Precision is improved by 4.9%, indicating fewer false positives. This is attributed to the MLCA attention mechanism, which suppresses background interference (e.g., cluttered urban textures and vegetation) by focusing on discriminative regions of small targets (e.g., pedestrian silhouettes).

Recall increases by 2.7%, reflecting a significant reduction in missed detections. The feature fusion and rediffusion (FFRD) structure plays a critical role here; by aggregating shallow detail features (e.g., edge information of distant pedestrians) and deep semantic features (e.g., contextual relationships), it enhances the representation of small targets (≤32 × 32 pixels) that are easily overlooked in the baseline model.

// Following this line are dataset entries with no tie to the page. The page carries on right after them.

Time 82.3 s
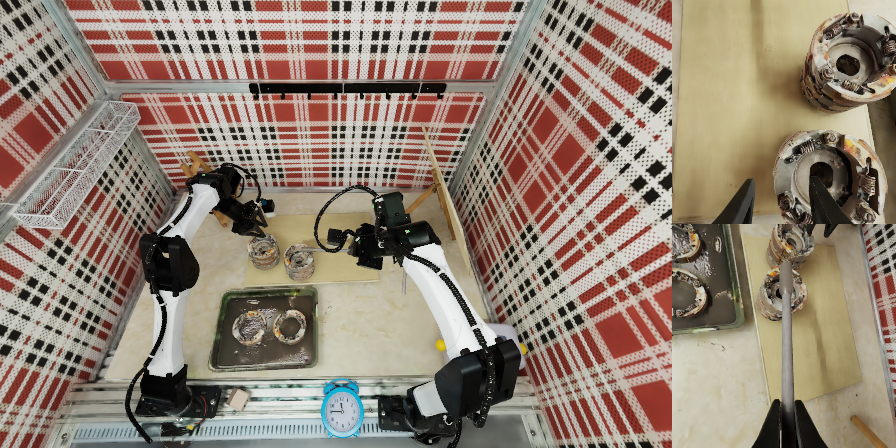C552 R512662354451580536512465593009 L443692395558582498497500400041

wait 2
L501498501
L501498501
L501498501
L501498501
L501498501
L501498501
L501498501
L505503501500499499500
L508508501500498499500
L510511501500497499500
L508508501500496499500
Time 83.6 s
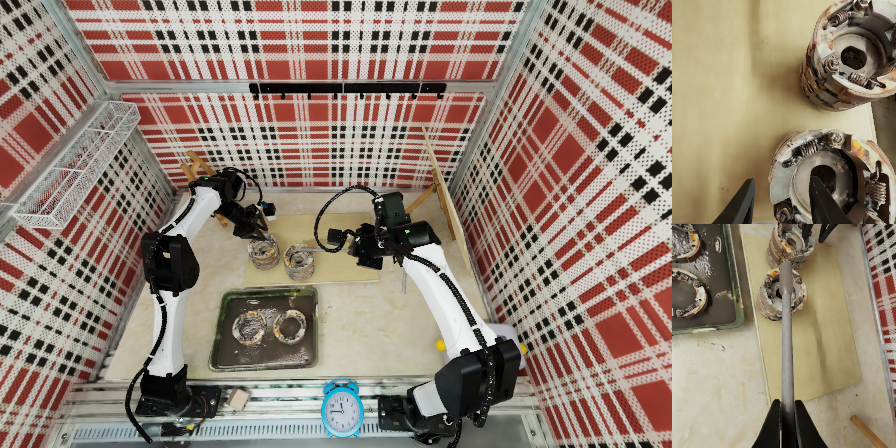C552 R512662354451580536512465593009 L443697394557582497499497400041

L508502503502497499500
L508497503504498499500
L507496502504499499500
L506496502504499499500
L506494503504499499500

mAP@0.5 andmAP@0.5–0.95 are enhanced by 2.4% and 2.9%, respectively. This validates the effectiveness of the wIoU loss function, which adaptively weights bounding box edges to improve regression accuracy—particularly valuable for dynamic targets (e.g., moving pedestrians) with unstable motion trajectories in drone-captured videos.

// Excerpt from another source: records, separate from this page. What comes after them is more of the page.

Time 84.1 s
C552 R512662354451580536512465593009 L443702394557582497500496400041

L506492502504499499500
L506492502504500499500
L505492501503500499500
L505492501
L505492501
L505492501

The consistent improvement across metrics indicates that the proposed model not only enhances small-target detection in specific environments but also possesses strong adaptability to diverse dynamic scenes, laying a foundation for its application in drone-based surveillance and mobile robot environmental perception.

5. Conclusions

This paper proposes a dynamic small-target detection algorithm based on a feature fusion and redistribution structure, designed specifically for mobile robots to detect dynamic small-target pedestrians and vehicles in complex dynamic environments. By introducing an attention mechanism, the model can focus more on the key regions of images, thereby improving the detection accuracy of small target objects. To verify the effectiveness of our algorithm, we conducted relevant tests in various environments and performed small-target detection experiments on multiple datasets. Experimental results show that the proposed algorithm outperforms the original YOLOv8 algorithm in detecting and recognizing small targets, especially when handling small-target pedestrians or vehicles in complex environments. Our proposed method improves accuracy by 5%, and increases mAP0.5 and mAP0.5–0.95 by approximately 3%. This improvement not only enhances the model’s ability to detect and recognize small target objects but also demonstrates its good applicability in complex environments such as nighttime conditions. Deployment experiments on portable embedded devices show that the proposed model achieves a test speed of 25 frames per second, exhibiting excellent real-time performance. This makes deployment on mobile robots easier while maintaining good performance, which is crucial for improving the robot’s environmental perception ability.

A limitation of our algorithm is that it has not undergone pruning or distillation operations to further compress the model size and make it lighter. We will investigate these areas in future work.